In [ ]:
%matplotlib inline
import matplotlib.pyplot as plt
import numpy as np

from sklearn import datasets
from sklearn.decomposition import PCA

Generate a dataset


In [ ]:
xy = np.random.multivariate_normal([0,0], [[10,7],[7,10]],1000)
plt.plot(xy[:,0],xy[:,1],"o")
plt.show()

Create a Principle Component Analysis (PCA) object

What is n_components?


In [ ]:
pca = PCA(n_components=2)

num_components is the number of axes on which you spread the data out. You can only have as many components as you have axes (2 in this case).

Fit the axes

What does the following code do?


In [ ]:
xy_pca = pca.fit(xy)

Does the PCA, finding the primary axes of variation.


In [ ]:
plt.plot(xy[:,0],xy[:,1],"o")

scalar = xy_pca.explained_variance_[0]
plt.plot([0,xy_pca.components_[0,0]*scalar/2],[0,xy_pca.components_[0,1]*scalar/2],color="red")
plt.plot([0,-xy_pca.components_[0,0]*scalar/2],[0,-xy_pca.components_[0,1]*scalar/2],color="red")
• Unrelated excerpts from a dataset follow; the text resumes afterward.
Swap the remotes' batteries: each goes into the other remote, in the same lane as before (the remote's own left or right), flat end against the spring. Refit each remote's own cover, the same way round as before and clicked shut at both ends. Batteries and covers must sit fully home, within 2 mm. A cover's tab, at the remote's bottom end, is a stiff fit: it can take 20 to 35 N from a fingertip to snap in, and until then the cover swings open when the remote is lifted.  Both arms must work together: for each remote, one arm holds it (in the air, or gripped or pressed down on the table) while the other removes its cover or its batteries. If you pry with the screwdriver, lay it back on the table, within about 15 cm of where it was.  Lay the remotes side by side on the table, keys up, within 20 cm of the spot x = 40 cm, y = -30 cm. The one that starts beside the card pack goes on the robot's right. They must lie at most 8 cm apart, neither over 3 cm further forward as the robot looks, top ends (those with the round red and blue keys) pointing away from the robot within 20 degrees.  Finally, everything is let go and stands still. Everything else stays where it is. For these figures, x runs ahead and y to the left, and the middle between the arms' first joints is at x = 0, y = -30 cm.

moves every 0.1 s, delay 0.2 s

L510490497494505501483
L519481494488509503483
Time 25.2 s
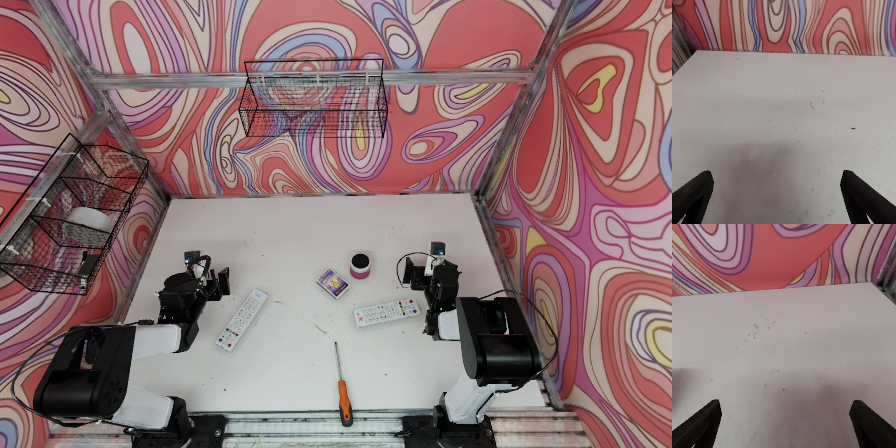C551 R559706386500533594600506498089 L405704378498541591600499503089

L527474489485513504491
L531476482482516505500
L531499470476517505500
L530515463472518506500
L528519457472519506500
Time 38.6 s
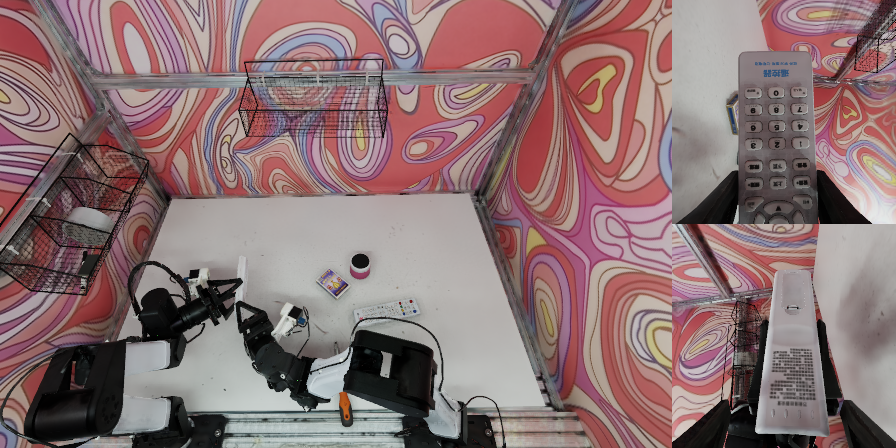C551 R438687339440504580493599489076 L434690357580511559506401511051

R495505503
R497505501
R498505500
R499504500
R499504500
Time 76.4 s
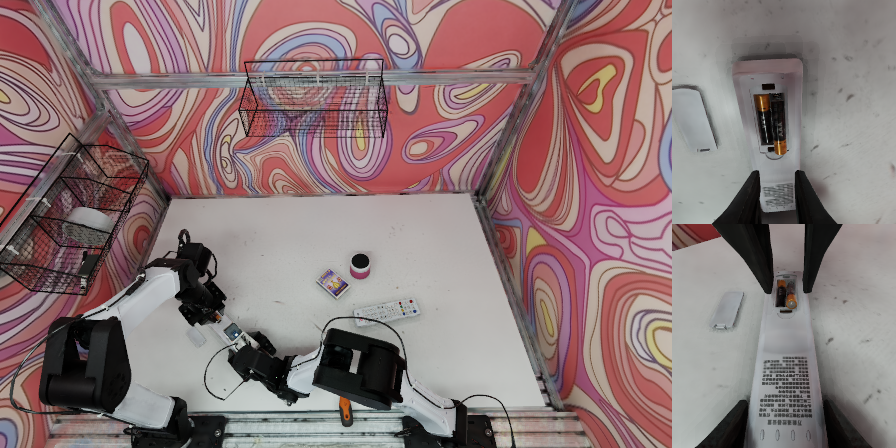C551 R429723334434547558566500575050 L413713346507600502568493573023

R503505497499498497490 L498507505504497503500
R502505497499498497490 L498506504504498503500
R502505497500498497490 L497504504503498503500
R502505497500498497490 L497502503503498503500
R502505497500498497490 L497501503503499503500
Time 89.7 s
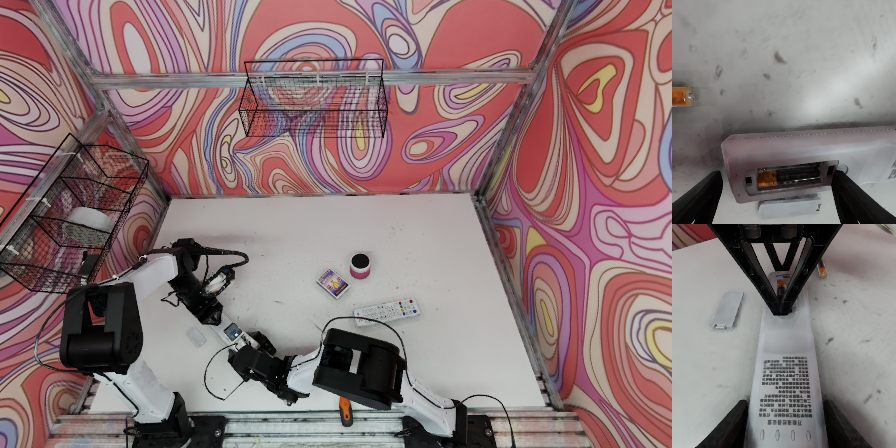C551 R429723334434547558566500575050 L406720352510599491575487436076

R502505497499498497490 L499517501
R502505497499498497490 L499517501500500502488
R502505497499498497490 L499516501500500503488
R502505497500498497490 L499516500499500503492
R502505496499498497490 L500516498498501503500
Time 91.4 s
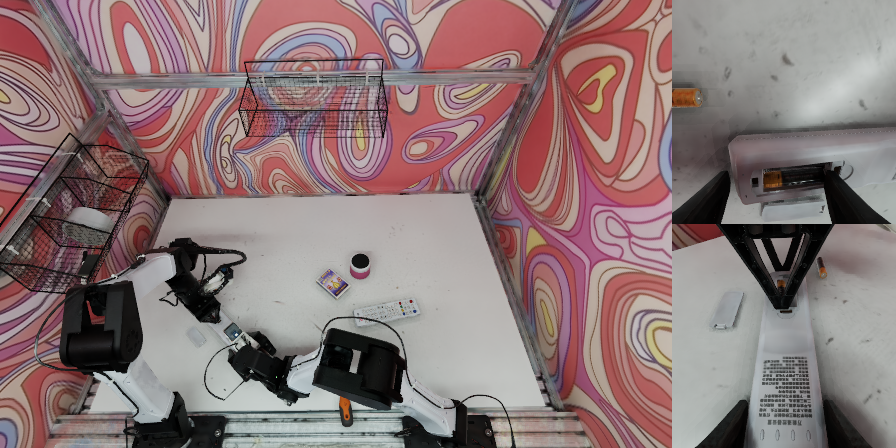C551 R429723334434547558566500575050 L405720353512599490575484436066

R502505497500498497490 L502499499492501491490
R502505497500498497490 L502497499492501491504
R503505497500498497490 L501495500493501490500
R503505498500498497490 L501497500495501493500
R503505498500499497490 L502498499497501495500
scalar = xy_pca.explained_variance_[1]
plt.plot([0,xy_pca.components_[1,0]*scalar/2],[0,xy_pca.components_[1,1]*scalar/2],color="yellow")
plt.plot([0,-xy_pca.components_[1,0]*scalar/2],[0,-xy_pca.components_[1,1]*scalar/2],color="yellow")

What does the following do?


In [ ]:
xy_trans = xy_pca.transform(xy)

Transforms x and y onto the PCA axes.


In [ ]:
fig, ax = plt.subplots(1,2,figsize=(10,5))
ax[0].plot(xy[:,0],xy[:,1],"o")
ax[0].set_xlabel("x")
ax[0].set_ylabel("y")
ax[0].set_xlim((-15,15)); ax[0].set_ylim((-15,15))
ax[1].plot(xy_trans[:,0],xy_trans[:,1],"o")
ax[1].set_xlabel("PCA1")
ax[1].set_ylabel("PCA2")
ax[1].set_xlim((-15,15)); ax[1].set_ylim((-15,15))
plt.show()

What does the following do?


In [ ]:
print("Variation explained:")
print("First component: {:.3f}".format(xy_pca.explained_variance_ratio_[0]))
print("Second component: {:.3f}".format(xy_pca.explained_variance_ratio_[1]))
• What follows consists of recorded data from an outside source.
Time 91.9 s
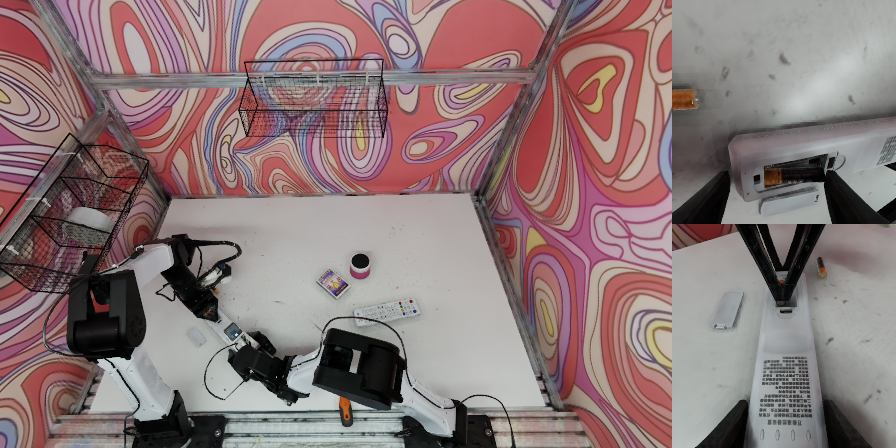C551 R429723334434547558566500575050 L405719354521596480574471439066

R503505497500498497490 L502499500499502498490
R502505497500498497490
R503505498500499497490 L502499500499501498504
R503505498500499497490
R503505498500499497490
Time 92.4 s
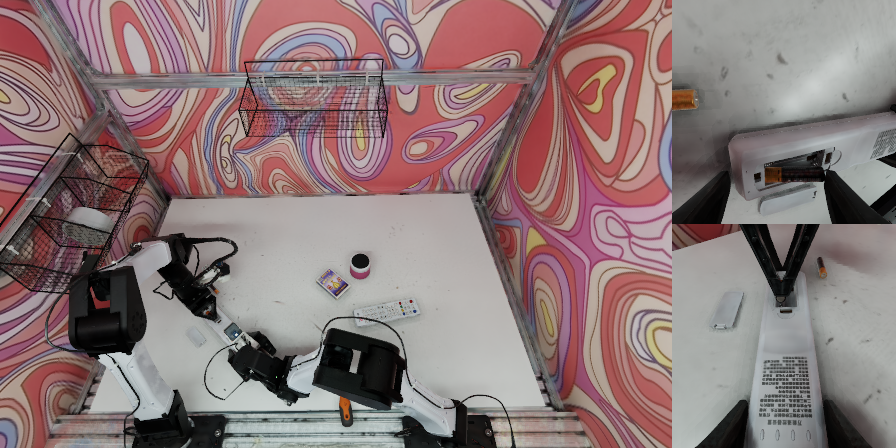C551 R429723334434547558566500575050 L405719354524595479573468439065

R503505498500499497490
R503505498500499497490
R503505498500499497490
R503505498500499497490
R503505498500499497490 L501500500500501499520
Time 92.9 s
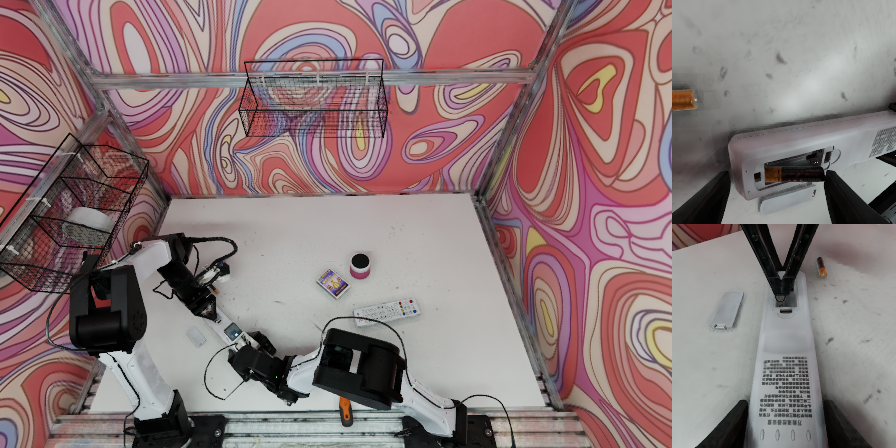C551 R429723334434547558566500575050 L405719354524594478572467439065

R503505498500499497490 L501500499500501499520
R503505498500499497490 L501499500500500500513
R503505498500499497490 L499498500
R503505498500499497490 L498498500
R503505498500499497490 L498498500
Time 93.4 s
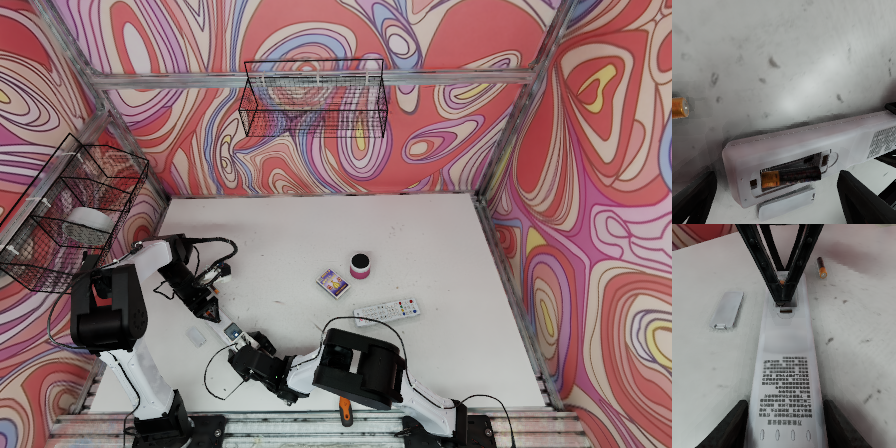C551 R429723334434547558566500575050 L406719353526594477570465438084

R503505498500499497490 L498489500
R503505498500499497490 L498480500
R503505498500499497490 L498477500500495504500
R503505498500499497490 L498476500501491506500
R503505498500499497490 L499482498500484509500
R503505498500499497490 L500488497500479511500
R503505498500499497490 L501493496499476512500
Describes how much variation each PCA axis captures.

Informally: if you only included the first component in a predictive model, the $R^{2}$ between you prediction and reality would be 0.85.

Some helper code, which takes an xy_pair and does all of the steps above.


In [ ]:
def pca_wrapper(xy_pairs):
    """
    Take an array of x/y data and perform a principle component analysis.
    """
    
    fig, ax = plt.subplots(1,2,figsize=(10,5))
    
    ax[0].plot(xy_pairs[:,0],xy_pairs[:,1],"o")
    ax[0].set_xlim((-18,18))
    ax[0].set_ylim((-18,18))
    ax[0].set_title("raw x,y data")
    ax[0].set_xlabel("x")
    ax[0].set_ylabel("y")

    # Perform the PCA fit
    pca = PCA(n_components=2)
    z = pca.fit(xy_pairs)
    
    # Transforom the data onto the new PCA axes
    new_xy_pairs = z.transform(xy_pairs)
    
    # Plot the PCA data
    ax[1].plot(new_xy_pairs[:,0],new_xy_pairs[:,1],"o")
    ax[1].set_title("PCA transformed data")
    ax[1].set_xlim((-18,18))
    ax[1].set_ylim((-18,18))
    ax[1].set_xlabel("PCA1")
    ax[1].set_ylabel("PCA2")

    print("Variation explained:")
    print("First component: {:.3f}".format(pca.explained_variance_ratio_[0]))
    print("Second component: {:.3f}".format(pca.explained_variance_ratio_[1]))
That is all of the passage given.